Sampling can be basically categorized into probability and non-probability sampling. In probability sampling, each and every element of the population has a probability of being selected in the sample, i.e., the probability can be accurately measured. Whereas, in non-probability sampling, not all elements have a chance of being selected in the sample, i.e., their probability cannot be accurately measured.
The commonly used sampling methods are given below:
» Deliberate sampling: It is a non-probability sample design in which the researcher purposively or deliberately selects certain units of the universe to form a sample that would represent the universe. In other words, it is a sampling with a purpose. It is also known as purposive sampling.
» Simple random sampling: It is a probability sample design where each and every element has an equal probability of being selected in the sample. It is also known as chance sampling.
» Systematic sampling: In this method, elements from a large population are selected at periodic intervals according to a random starting point, i.e., every nth element is selected for the sample, where n can be any random position of an element.

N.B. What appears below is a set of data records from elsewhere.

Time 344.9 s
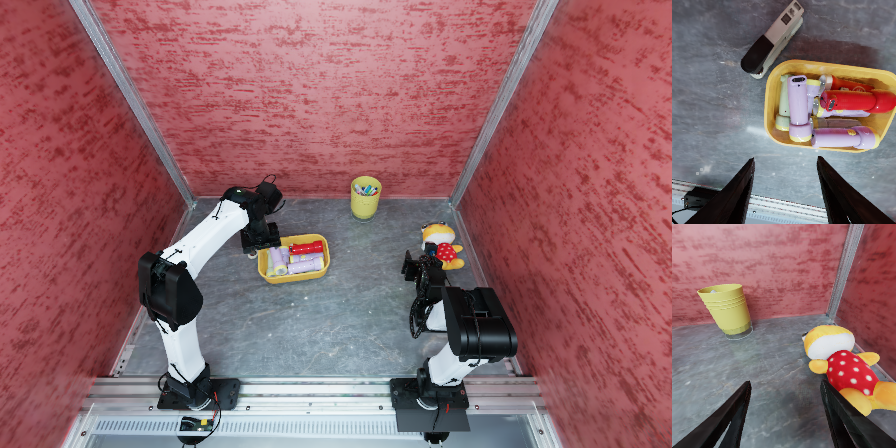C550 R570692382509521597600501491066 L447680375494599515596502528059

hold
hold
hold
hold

» Stratified sampling: In this method, the researcher divides the entire population into different subgroups or strata, and then randomly selects elements proportionally from the strata to include in the sample.
» Quota sampling: It is a non-probability sample in which the researcher selects random units for a sample according to certain given criteria or quota. In other words, elements are selected according to pre-specified criteria in such a way that the sample represents the same characteristics of the population under study.